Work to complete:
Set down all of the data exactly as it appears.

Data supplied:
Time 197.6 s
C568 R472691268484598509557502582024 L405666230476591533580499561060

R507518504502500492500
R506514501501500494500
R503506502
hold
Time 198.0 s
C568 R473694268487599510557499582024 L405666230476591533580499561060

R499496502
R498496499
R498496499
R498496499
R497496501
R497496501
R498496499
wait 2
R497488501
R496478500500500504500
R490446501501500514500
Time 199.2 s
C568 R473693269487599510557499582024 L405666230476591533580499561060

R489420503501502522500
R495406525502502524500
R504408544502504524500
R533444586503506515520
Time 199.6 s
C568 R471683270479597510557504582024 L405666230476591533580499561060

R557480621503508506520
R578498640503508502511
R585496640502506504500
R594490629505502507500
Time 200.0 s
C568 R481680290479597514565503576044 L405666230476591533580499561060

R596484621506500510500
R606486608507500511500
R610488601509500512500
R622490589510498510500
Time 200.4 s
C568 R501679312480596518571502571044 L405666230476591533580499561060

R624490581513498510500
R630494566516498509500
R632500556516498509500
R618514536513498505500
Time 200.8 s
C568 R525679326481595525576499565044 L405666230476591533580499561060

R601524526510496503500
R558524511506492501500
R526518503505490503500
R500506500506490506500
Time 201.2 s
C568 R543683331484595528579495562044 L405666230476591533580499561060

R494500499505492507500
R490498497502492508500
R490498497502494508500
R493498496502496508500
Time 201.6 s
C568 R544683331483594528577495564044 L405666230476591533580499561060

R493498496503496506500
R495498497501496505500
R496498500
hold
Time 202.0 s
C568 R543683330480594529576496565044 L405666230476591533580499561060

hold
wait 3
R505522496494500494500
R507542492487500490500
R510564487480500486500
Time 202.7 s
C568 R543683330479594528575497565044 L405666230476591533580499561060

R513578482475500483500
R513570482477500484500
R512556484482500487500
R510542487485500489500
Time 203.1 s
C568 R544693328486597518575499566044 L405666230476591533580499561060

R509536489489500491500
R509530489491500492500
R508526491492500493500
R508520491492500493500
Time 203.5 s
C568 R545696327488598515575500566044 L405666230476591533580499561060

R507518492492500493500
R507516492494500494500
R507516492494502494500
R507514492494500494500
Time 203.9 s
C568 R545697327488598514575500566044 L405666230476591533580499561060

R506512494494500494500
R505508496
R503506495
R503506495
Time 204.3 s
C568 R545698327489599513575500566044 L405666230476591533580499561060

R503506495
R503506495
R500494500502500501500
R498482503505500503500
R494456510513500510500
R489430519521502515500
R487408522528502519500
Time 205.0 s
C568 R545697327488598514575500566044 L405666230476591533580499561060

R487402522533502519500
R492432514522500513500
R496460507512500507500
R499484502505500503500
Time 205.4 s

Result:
Time 197.6 s
C568 R472691268484598509557502582024 L405666230476591533580499561060

R507518504502500492500
R506514501501500494500
R503506502
hold
Time 198.0 s
C568 R473694268487599510557499582024 L405666230476591533580499561060

R499496502
R498496499
R498496499
R498496499
R497496501
R497496501
R498496499
wait 2
R497488501
R496478500500500504500
R490446501501500514500
Time 199.2 s
C568 R473693269487599510557499582024 L405666230476591533580499561060

R489420503501502522500
R495406525502502524500
R504408544502504524500
R533444586503506515520
Time 199.6 s
C568 R471683270479597510557504582024 L405666230476591533580499561060

R557480621503508506520
R578498640503508502511
R585496640502506504500
R594490629505502507500
Time 200.0 s
C568 R481680290479597514565503576044 L405666230476591533580499561060

R596484621506500510500
R606486608507500511500
R610488601509500512500
R622490589510498510500
Time 200.4 s
C568 R501679312480596518571502571044 L405666230476591533580499561060

R624490581513498510500
R630494566516498509500
R632500556516498509500
R618514536513498505500
Time 200.8 s
C568 R525679326481595525576499565044 L405666230476591533580499561060

R601524526510496503500
R558524511506492501500
R526518503505490503500
R500506500506490506500
Time 201.2 s
C568 R543683331484595528579495562044 L405666230476591533580499561060

R494500499505492507500
R490498497502492508500
R490498497502494508500
R493498496502496508500
Time 201.6 s
C568 R544683331483594528577495564044 L405666230476591533580499561060

R493498496503496506500
R495498497501496505500
R496498500
hold
Time 202.0 s
C568 R543683330480594529576496565044 L405666230476591533580499561060

hold
wait 3
R505522496494500494500
R507542492487500490500
R510564487480500486500
Time 202.7 s
C568 R543683330479594528575497565044 L405666230476591533580499561060

R513578482475500483500
R513570482477500484500
R512556484482500487500
R510542487485500489500
Time 203.1 s
C568 R544693328486597518575499566044 L405666230476591533580499561060

R509536489489500491500
R509530489491500492500
R508526491492500493500
R508520491492500493500
Time 203.5 s
C568 R545696327488598515575500566044 L405666230476591533580499561060

R507518492492500493500
R507516492494500494500
R507516492494502494500
R507514492494500494500
Time 203.9 s
C568 R545697327488598514575500566044 L405666230476591533580499561060

R506512494494500494500
R505508496
R503506495
R503506495
Time 204.3 s
C568 R545698327489599513575500566044 L405666230476591533580499561060

R503506495
R503506495
R500494500502500501500
R498482503505500503500
R494456510513500510500
R489430519521502515500
R487408522528502519500
Time 205.0 s
C568 R545697327488598514575500566044 L405666230476591533580499561060

R487402522533502519500
R492432514522500513500
R496460507512500507500
R499484502505500503500
Time 205.4 s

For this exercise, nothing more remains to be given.